Por último, otra de las grandes fuentes de fallos de la democracia reside en la comunicación. Cuando la vía de comunicación del ciudadano hacia sus representantes y la posibilidad de debate ciudadano en asambleas están cortadas por un problema de número, la única vía de creación de opinión se circunscribe a los medios de comunicación. Pero estos medios cada vez están más concentrados en manos de unos pocos, usualmente de aquellos mismos que ejercen el poder económico, con lo cual la opinión de grandes masas de población resulta mediatizada por un filtro que marca la agenda de lo que es políticamente importante en cada momento.
Podría parecer que estamos condenados a convivir con el actual estado de cosas, y a aceptar que después de todo vivimos en el menos malo de los sistemas políticos y que, en consecuencia, es mejor votar para conservar lo poco que tenemos. Pero aunque abstencionista, no me considero un resignado. Creo en el poder ciudadano y confío en la capacidad de la humanidad para cambiar sus formas de vida si llega un momento en que éstas le resultan insatisfactorias. Actualmente ya existen muchos estudios y experiencias que muestran que otra democracia es posible. Lo único que falta es voluntad política para llevarlos a cabo y avanzar en esta dirección, que es la de dotar de mayores y mejores mecanismos de participación al conjunto de la ciudadanía, de introducir la democracia en la empresa o fomentar la cogestión de éstas, de reforzar la política local y segmentarla por barrios en las grandes ciudades, de ser siempre transparente y crear los mecanismos de control ciudadano necesarios, de redistribuir la riqueza o poner freno al enriquecimiento desmesurado, de fomentar unos medios de comunicación realmente libres en manos de la ciudadanía, de democratizar los organismos internacionales y de proteger al ciudadano de los intereses de capitales foráneos. Mientras la clase política no se mueva en esta dirección y lo único que nos proponga sea una nueva ley electoral, como la catalana, que se limita a dejarnos votar unos días más o a limitar las listas cerradas de los partidos, yo seguiré desconfiando de esta clase política al igual que percibo la desconfianza de ella hacia los ciudadanos.

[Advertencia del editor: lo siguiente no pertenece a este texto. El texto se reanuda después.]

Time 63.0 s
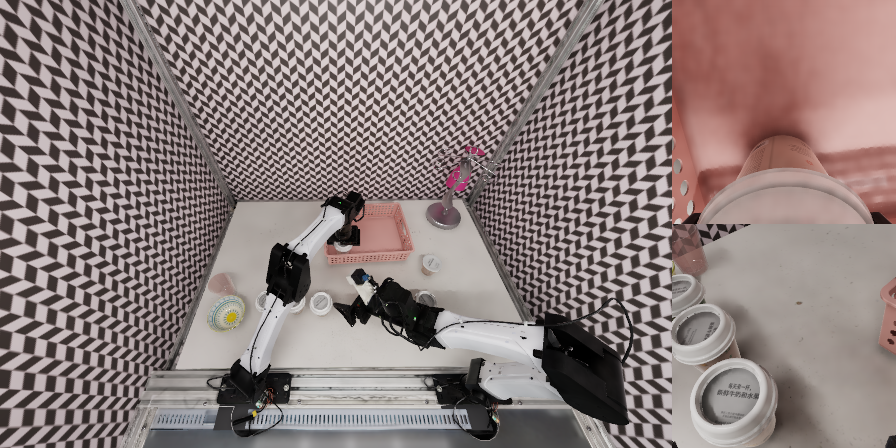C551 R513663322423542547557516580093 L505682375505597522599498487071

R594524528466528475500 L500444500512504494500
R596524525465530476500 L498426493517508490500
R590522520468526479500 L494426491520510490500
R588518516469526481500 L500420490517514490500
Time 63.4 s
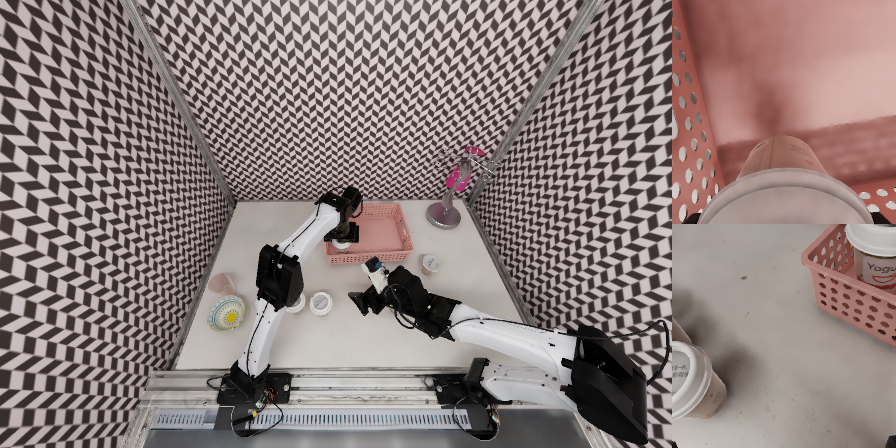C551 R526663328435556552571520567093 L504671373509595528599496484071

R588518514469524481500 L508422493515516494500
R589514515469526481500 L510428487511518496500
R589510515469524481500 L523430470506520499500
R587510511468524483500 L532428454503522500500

Éstas son las causas profundas de mi abstencionismo. Se podrían enumerar muchas otras, como el circo electoral de las campañas, las corruptelas y tratos de favor de los partidos, las promesas incumplidas, el despilfarro de la publicidad electoralista, el desprecio hacia iniciativas sociales que no estén controladas por las instituciones y un largo etcétera, pero en el fondo se trata de causas segundas, consecuencias directas de la distancia hasta ahora insalvable entre la ciudadanía y sus políticos.